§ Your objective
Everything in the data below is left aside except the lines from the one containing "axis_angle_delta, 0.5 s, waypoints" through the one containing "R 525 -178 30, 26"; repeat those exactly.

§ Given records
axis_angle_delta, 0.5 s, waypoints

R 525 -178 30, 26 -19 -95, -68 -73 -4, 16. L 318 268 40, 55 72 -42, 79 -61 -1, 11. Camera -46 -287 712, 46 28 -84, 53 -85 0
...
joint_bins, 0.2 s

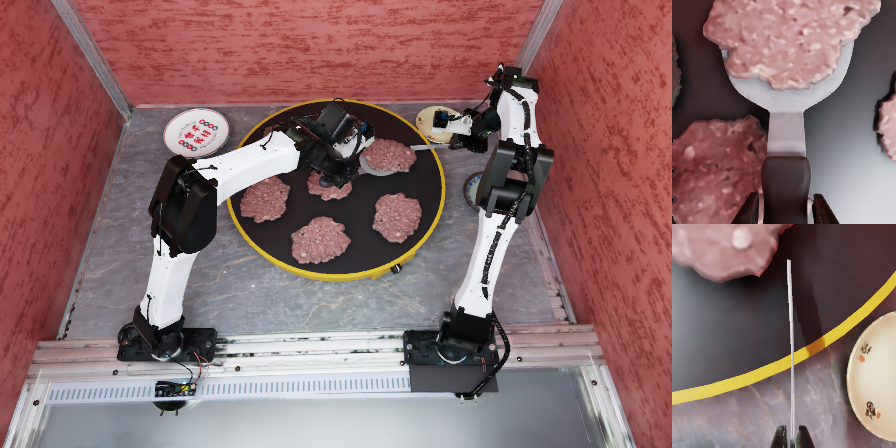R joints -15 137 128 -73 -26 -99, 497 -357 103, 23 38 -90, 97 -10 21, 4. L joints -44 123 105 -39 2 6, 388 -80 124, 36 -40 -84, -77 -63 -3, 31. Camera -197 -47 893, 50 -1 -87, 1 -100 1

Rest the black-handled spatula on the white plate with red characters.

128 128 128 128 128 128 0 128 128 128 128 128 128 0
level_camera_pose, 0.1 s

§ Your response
axis_angle_delta, 0.5 s, waypoints

R 525 -178 30, 26 -19 -95, -68 -73 -4, 16. L 318 268 40, 55 72 -42, 79 -61 -1, 11. Camera -46 -287 712, 46 28 -84, 53 -85 0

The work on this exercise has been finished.